Financial Results
Credit Suisse Q1 Results Show COVID Strains

In what will be a litmus reporting season on the early effects of the pandemic, Credit Suisse reported strong results overall for Q1, while absorbing a heavy draw-down of reserves in dealing with the crisis.
Despite COVID-19 ripping through every sector, Credit Suisse reported net profit for the quarter of SFr1.3 billion ($1.3 billion), a 75 per cent year-on-year increase, caused largely by a negative tax rate including improved interest deductibility.
The Zurich-listed bank warned that the early effects of the global pandemic had eaten SFr1 billion of reserves the first three months of 2020, dwarfing previous drawdowns, with more potential loan losses to come. As a measure of buffering the crisis, the bank has put aside SFr568 million to cover loan losses, compared with SFr 81 million a year ago.
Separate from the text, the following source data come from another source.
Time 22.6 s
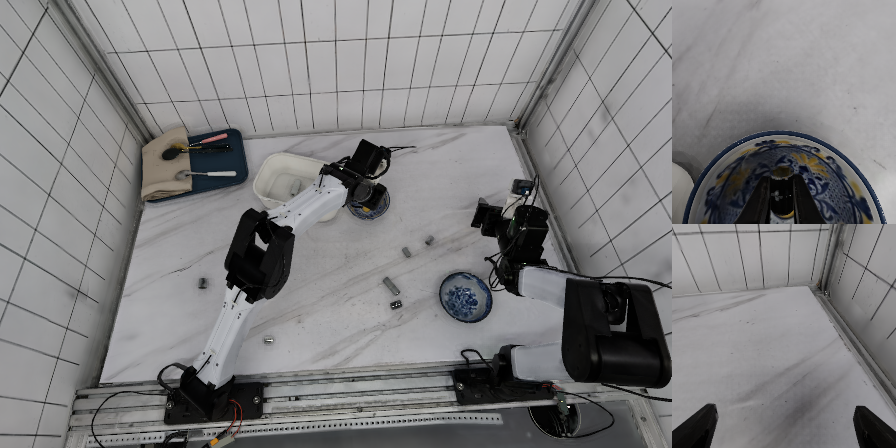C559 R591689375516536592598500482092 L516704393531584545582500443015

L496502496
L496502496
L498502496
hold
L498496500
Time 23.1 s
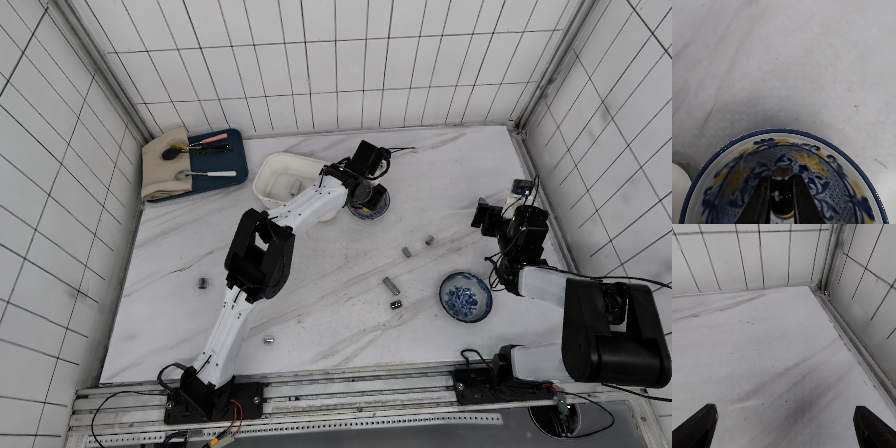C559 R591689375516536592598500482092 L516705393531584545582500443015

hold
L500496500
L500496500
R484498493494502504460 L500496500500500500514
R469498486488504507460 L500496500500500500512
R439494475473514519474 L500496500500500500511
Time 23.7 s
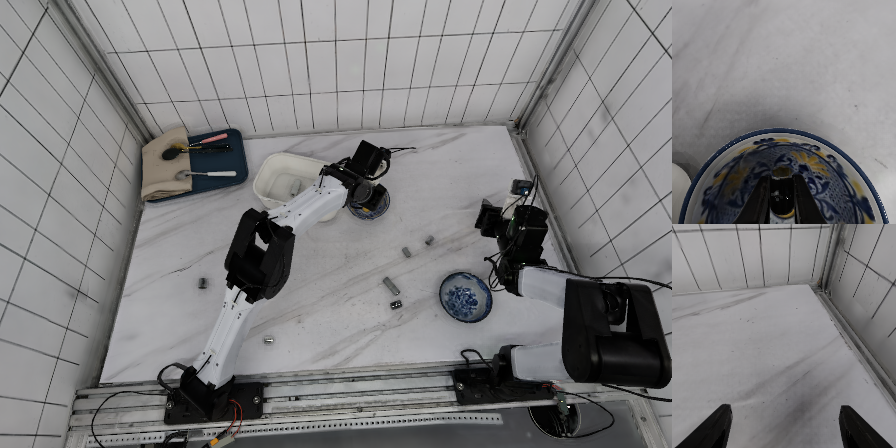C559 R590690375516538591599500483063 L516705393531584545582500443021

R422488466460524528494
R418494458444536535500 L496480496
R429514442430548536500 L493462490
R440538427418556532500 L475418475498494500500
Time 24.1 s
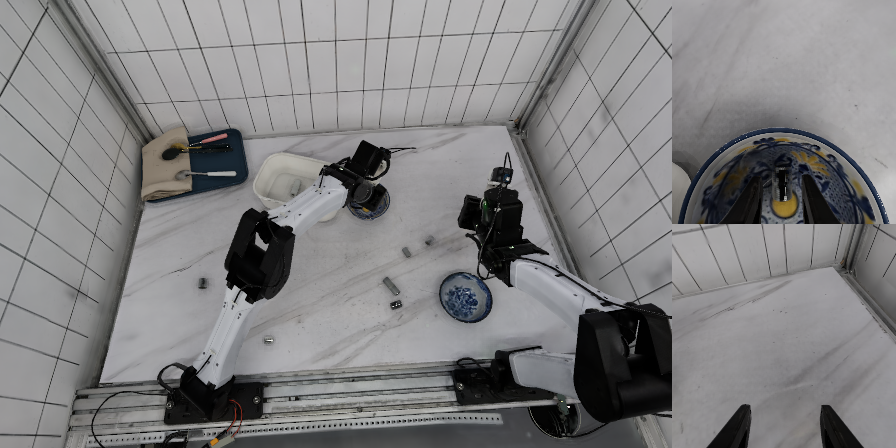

Some of the results were affected by Credit Suisse's sale last year of the InvestLab business to Allfunds. Without the InvestLab sale, the group said pre-tax income would have fallen by 11 per cent on the same period a year ago. The SFr268 million sale of its funds platform boosted revenues for the quarter by 7 per cent to SFr5.8 billion. Return on tangible equity stood at 13.1 per cent for the quarter, again boosted by the deal and a negative tax rate.
The group said its international wealth management arm (IWM) saw pre-tax income up by 3 per cent year-on to SFr537 million based on more client activity. Return on regulatory capital in the division stood at 34 per cent, but would have been down by 39 per cent to SFr 319 million, were it not for the Allfunds deal, with the hit largely coming from losses in asset management, the group said.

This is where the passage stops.